A judge sent the three girls – Breanna, 1; Mary Alice, 6; and Patricia, 8 – to Tennessee to live with their paternal grandparents.

Washington

Blogger quits after plagiarism alleged

A new conservative blogger for washingtonpost.com resigned Friday, a day after allegations surfaced that he had plagiarized movie reviews as a journalist in college.

Ben Domenech, 24, had just started writing a daily Web log when another online publication, Salon.com, made the allegations.

Jim Brady, executive editor of the Washington blog, said washingtonpost.com was unaware of the allegations when it hired Domenech to write for the blog, Red America.

Brainerd, Minn.

WWII airman buried at last

A World War II airman whose frozen body was chipped out of a California glacier last fall was laid to rest in his hometown Friday, more than six decades after the young man disappeared during a training flight.

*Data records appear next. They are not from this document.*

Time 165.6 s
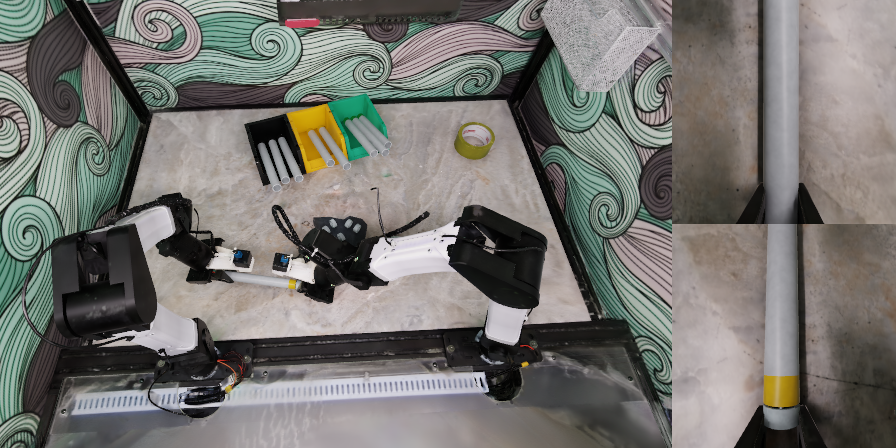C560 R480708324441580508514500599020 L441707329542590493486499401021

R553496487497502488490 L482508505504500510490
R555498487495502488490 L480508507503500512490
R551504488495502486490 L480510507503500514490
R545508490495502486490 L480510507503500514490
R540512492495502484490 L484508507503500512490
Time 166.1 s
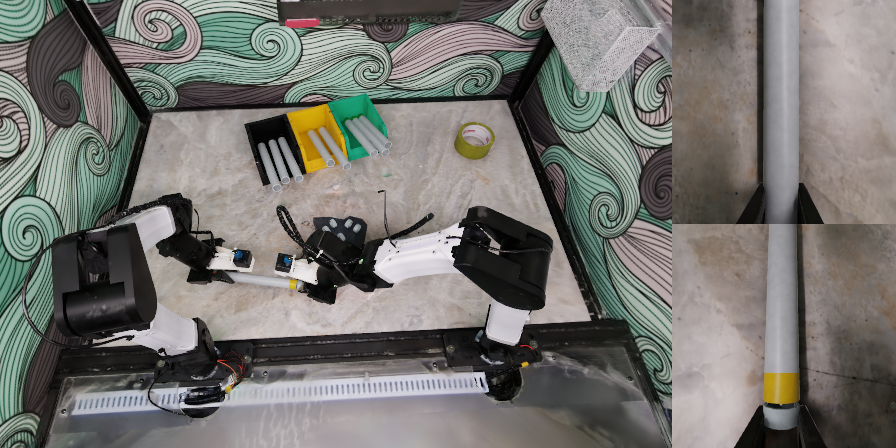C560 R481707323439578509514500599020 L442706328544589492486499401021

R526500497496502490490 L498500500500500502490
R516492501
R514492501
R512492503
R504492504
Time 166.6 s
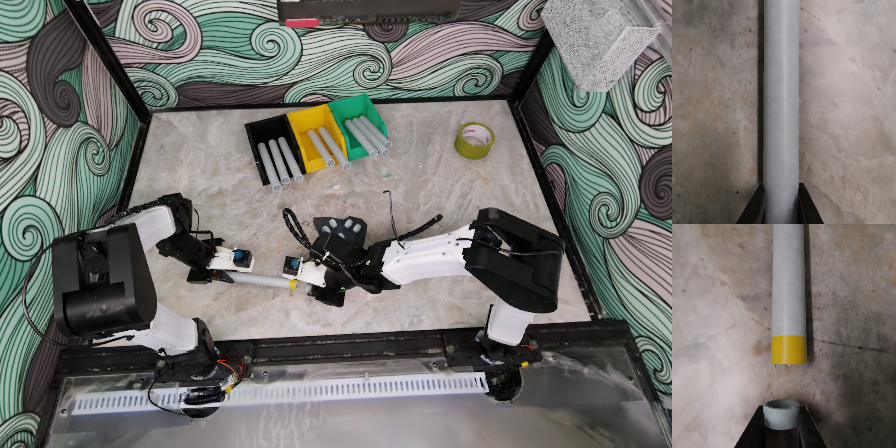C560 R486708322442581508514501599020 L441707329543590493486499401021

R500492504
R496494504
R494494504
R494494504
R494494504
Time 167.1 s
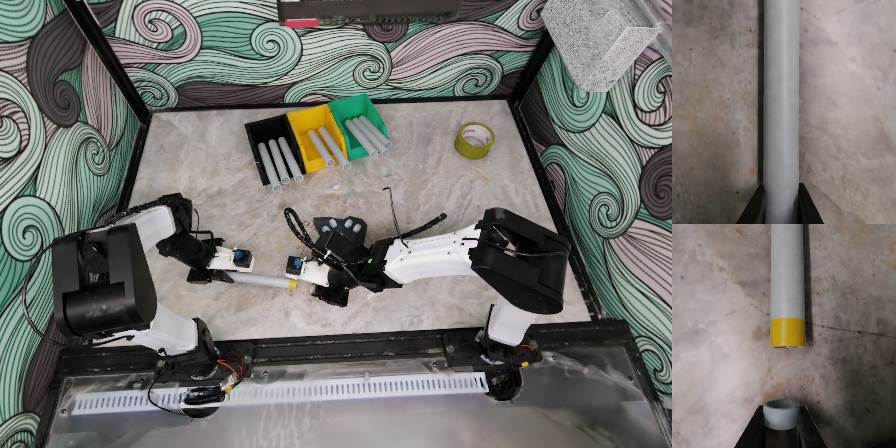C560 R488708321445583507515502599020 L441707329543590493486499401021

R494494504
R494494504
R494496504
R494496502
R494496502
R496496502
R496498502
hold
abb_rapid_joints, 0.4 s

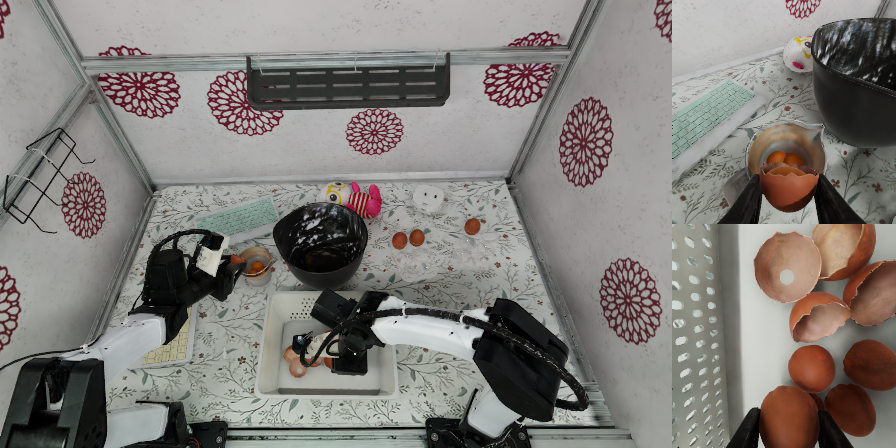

Leo Mustonen’s two nieces were among about 100 people who gathered at First Lutheran Church to say goodbye. A full military funeral followed at a cemetery overlooking the Mississippi River.

Mustonen was 22 when his AT-7 navigational plane disappeared after takeoff from a Sacramento, Calif., airfield on Nov. 18, 1942. An engine, scattered remains and clothing were found over the following years, far from the plane’s intended course. All four men aboard were killed in the crash.

But Mustonen’s remains were not found until last year, when two mountain climbers in California spotted an arm jutting out of the ice. Forensic scientists at Hickam Air Force Base in Hawaii determined that the body was Mustonen’s.